Не понимая, куда ведут вопросы Верховной жрицы, я глубоко вздохнула. Постараюсь отвечать честно и угадать, куда она клонит.

- Матушка, я судила по себе.

- Неужели глава ордена Клинков и другие наставницы не внушили тебе единственный Закон Лилейных Клинков?

Да-да, она пыталась заманить меня в ловушку, но я быстро сообразила, как лучше ответить. Что толку изображать невинность?

- Мы не судим.

- Она судила! - воскликнула Верховная жрица голосом, который дошел до самых верхних ярусов святилища. - Хотя мы учили ее так не делать!

Кто-то захлопал в ладоши; сидящие в зале женщины возбужденно заговорили все разом. Насколько я поняла, Верховная жрица в основном обращалась к представительницам Уличной гильдии и Дома Выпей.

Я поняла, что должна настаивать на своем. Жрицы не собираются затыкать мне рот; в противном случае матушка Вишта предупредила бы меня по дороге в святилище.

- Матушка, но ведь на самом деле мы судим каждый миг! - громко воскликнула я. - Нас приучают решать, когда лучше оставить оружие в ножнах… Мы определяем, в какой спор вмешаться, а в какой нет… Мы все время судим, ибо совсем не судить - гораздо хуже, чем иногда совершать ошибки.

- Ты… не… судишь! - с расстановкой произнесла Верховная жрица. - К тому же в гордыне своей ты привлекла в наш город опасную иностранку!

Настало самое трудное. Я повернулась к Танцовщице. Как ни странно, она держалась спокойно, хотя и догадывалась, что попала в беду. Хотя Танцовщица не понимала слов, она отлично понимала интонацию.
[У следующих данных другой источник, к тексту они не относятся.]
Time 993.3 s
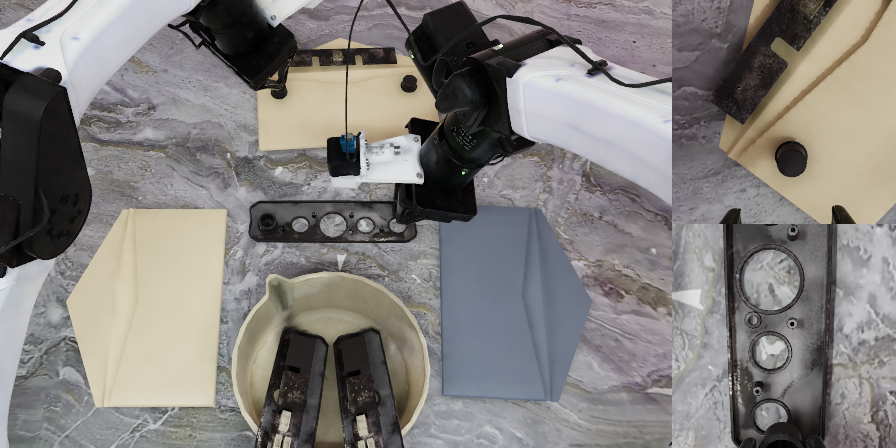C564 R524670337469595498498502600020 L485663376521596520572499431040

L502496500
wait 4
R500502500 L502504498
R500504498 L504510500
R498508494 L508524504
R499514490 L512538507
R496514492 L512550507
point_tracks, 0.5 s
Если бы Танцовщица была местной жительницей, смертный приговор ей бы не грозил. Поскольку она была иностранкой, ее жизнь висела на волоске.
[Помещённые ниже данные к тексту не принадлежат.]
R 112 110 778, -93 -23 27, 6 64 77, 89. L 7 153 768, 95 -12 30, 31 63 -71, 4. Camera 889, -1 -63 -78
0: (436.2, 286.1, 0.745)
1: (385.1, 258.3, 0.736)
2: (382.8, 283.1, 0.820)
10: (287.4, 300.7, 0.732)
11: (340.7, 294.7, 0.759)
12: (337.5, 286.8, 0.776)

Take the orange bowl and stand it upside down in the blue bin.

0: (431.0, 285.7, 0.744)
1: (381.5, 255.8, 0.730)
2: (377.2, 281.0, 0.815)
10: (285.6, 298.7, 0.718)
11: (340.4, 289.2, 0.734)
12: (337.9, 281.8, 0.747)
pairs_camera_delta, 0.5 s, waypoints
Вдруг меня осенило, и я невольно улыбнулась. Мы и так на самом дне глубокого колодца; можно ли упасть еще ниже?

- Матушка, она - не опасная иностранка. Матушка Вишта и матушка Аргаи сказали мне, что она - животное. - Откашлявшись, я закричала во всю глотку: - На животных не распространяется Право смерти!

Кто-то в верхних рядах захлебнулся смешком, но его быстро зашикали.

- Будь осторожна в своих желаниях, - как ни в чем не бывало заметила Верховная жрица. - Если она животное, мы посадим ее на цепь в тренировочных залах и будем оттачивать на ней мастерство претенденток!

Я вспомнила многочисленных свиней и собак, убитых мною, и вола, с которым я еще так недавно хотела сразиться, и мне стало тошно. Все пропало! Молить о пощаде бесполезно - да и бессмысленно. Почти никто не проявлял ко мне милосердия; его почти не было и в моем сердце.

Я снова возвысила голос:

- Матушка, в чем я провинилась? В том, что пытаюсь помочь своей наставнице в беде? У нас на Каменном Берегу нет таких храмов, но она была моей наставницей. Это почти одно и то же. Ради нее обнажила я свой клинок, как обнажила бы его ради вас!

Верховная жрица долго и грустно смотрела на меня.

- Ты сказала "у нас на Каменном Берегу"… Ты, конечно, хотела сказать "у них на Каменном Берегу"?

В верхних рядах поднялся шум. Мне на лицо упала одна капля воды, за ней другая. Я задрала голову, но увидела лишь верхнюю точку далекого купола святилища.

- Ты ведь понимаешь, на что похоже это место, - еле слышно произнесла Танцовщица.

Я посмотрела на нее, а она изобразила знак влагалища, сблизив указательные пальцы на двух руках и оставив между ними щель. Жест ее был очень грубым; я обрадовалась, что здесь никто, кроме нас, не понимает по-петрейски. Она собиралась нанести оскорбление и хотела, чтобы все это поняли.

И все же… откуда здесь вода? Над моей головой закружился вихрь, и я сразу вспомнила свой сон о дожде, лилиях и разрушенных городах.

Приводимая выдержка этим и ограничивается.